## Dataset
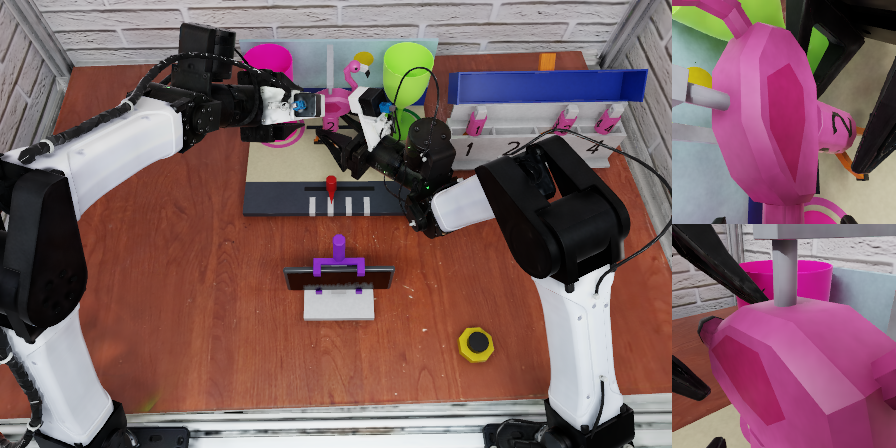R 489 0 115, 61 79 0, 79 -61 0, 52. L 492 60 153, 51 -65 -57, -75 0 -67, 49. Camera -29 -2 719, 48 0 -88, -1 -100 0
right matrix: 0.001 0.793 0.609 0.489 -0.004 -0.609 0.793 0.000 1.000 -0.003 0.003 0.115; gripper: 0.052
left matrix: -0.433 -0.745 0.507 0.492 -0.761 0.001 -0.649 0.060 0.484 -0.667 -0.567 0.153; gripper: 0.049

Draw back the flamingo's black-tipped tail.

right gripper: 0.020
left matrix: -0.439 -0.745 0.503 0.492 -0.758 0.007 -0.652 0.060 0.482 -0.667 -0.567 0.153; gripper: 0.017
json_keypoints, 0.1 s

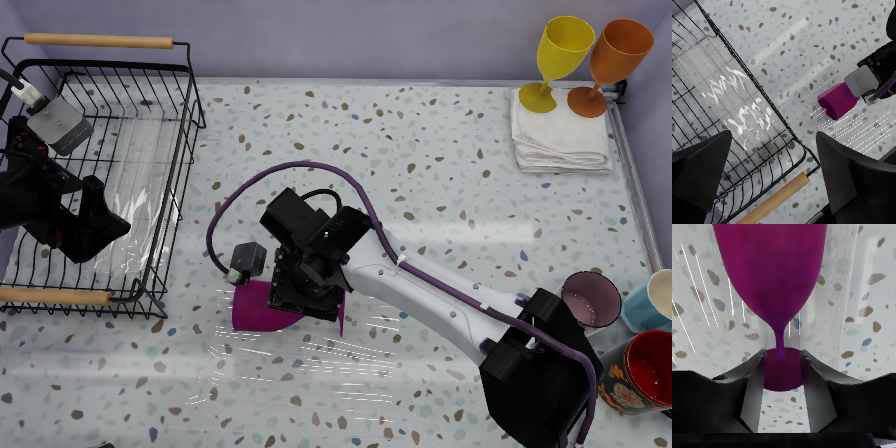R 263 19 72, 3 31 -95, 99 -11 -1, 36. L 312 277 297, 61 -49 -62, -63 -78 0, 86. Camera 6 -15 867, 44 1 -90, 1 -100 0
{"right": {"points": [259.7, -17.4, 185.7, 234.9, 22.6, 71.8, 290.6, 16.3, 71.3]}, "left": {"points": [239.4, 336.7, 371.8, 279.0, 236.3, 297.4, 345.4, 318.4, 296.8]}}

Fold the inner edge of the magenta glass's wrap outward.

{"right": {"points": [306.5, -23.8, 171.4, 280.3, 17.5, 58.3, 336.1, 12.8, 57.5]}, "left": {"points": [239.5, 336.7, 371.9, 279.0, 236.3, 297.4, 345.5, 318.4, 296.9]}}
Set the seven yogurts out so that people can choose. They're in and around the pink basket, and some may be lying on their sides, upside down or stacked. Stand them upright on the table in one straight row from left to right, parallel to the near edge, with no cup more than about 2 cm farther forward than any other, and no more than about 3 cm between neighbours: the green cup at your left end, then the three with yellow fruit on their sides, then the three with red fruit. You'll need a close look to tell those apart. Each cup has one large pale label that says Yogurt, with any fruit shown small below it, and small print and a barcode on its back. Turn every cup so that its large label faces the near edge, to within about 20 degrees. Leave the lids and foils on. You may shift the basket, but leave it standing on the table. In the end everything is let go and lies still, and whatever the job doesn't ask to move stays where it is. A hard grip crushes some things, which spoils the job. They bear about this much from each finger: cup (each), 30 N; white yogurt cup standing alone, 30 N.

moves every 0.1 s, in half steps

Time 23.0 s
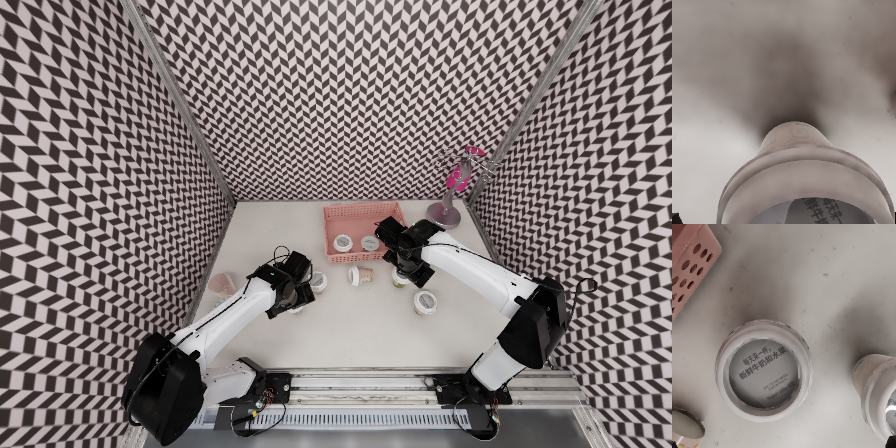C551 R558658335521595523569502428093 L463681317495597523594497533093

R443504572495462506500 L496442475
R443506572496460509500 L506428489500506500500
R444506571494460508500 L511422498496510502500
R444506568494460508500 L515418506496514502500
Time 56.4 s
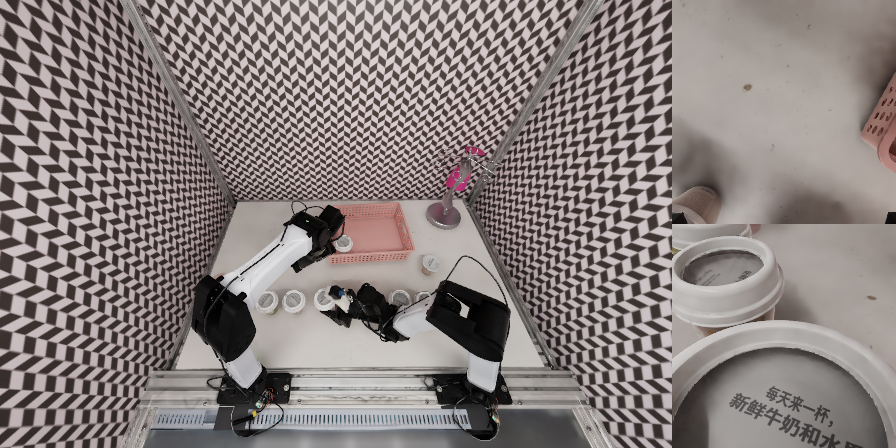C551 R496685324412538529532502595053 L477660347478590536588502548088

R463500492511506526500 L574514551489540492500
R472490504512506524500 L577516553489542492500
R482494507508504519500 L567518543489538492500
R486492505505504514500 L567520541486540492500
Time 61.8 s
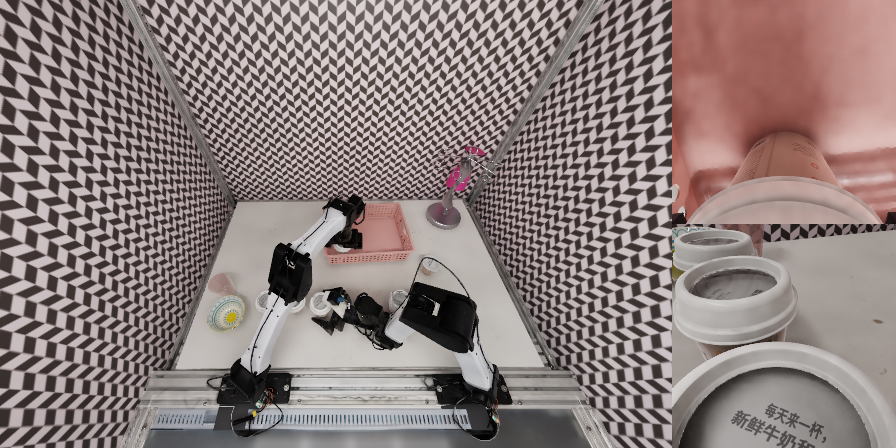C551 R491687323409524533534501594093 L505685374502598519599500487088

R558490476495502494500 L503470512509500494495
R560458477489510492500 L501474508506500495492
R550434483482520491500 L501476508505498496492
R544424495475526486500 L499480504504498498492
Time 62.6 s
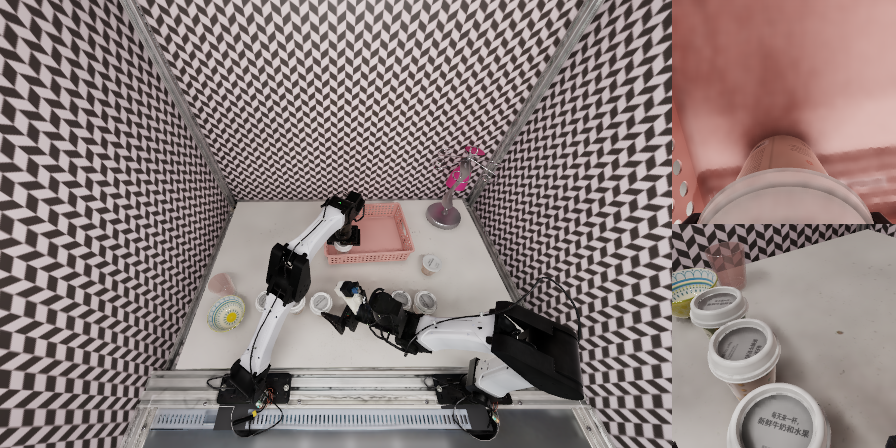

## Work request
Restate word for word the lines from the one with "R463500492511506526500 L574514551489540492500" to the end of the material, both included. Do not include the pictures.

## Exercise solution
R463500492511506526500 L574514551489540492500
R472490504512506524500 L577516553489542492500
R482494507508504519500 L567518543489538492500
R486492505505504514500 L567520541486540492500
Time 61.8 s
C551 R491687323409524533534501594093 L505685374502598519599500487088

R558490476495502494500 L503470512509500494495
R560458477489510492500 L501474508506500495492
R550434483482520491500 L501476508505498496492
R544424495475526486500 L499480504504498498492
Time 62.6 s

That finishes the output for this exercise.